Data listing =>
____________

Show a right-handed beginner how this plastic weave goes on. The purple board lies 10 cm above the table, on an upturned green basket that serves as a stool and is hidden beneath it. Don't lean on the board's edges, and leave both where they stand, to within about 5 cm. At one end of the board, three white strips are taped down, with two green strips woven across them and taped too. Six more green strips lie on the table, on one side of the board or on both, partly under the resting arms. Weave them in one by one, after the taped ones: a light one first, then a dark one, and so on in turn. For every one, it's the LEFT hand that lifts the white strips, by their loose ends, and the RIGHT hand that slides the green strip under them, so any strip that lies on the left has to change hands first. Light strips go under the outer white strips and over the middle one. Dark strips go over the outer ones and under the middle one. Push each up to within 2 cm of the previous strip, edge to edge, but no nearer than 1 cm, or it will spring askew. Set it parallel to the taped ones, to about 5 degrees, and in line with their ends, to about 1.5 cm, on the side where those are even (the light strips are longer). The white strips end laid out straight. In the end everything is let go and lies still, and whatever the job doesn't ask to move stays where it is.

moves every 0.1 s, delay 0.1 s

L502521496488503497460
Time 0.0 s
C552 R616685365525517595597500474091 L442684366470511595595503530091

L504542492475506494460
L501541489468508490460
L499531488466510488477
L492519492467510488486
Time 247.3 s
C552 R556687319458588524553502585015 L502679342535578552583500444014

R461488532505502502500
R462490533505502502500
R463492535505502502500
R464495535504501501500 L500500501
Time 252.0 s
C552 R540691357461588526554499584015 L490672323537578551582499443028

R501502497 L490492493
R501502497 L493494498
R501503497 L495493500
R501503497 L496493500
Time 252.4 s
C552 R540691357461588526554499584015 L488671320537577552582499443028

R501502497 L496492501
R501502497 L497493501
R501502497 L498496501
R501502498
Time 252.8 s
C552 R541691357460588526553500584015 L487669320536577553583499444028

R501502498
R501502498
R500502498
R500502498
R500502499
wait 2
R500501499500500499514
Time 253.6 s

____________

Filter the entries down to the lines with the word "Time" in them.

Time 0.0 s
Time 247.3 s
Time 252.0 s
Time 252.4 s
Time 252.8 s
Time 253.6 s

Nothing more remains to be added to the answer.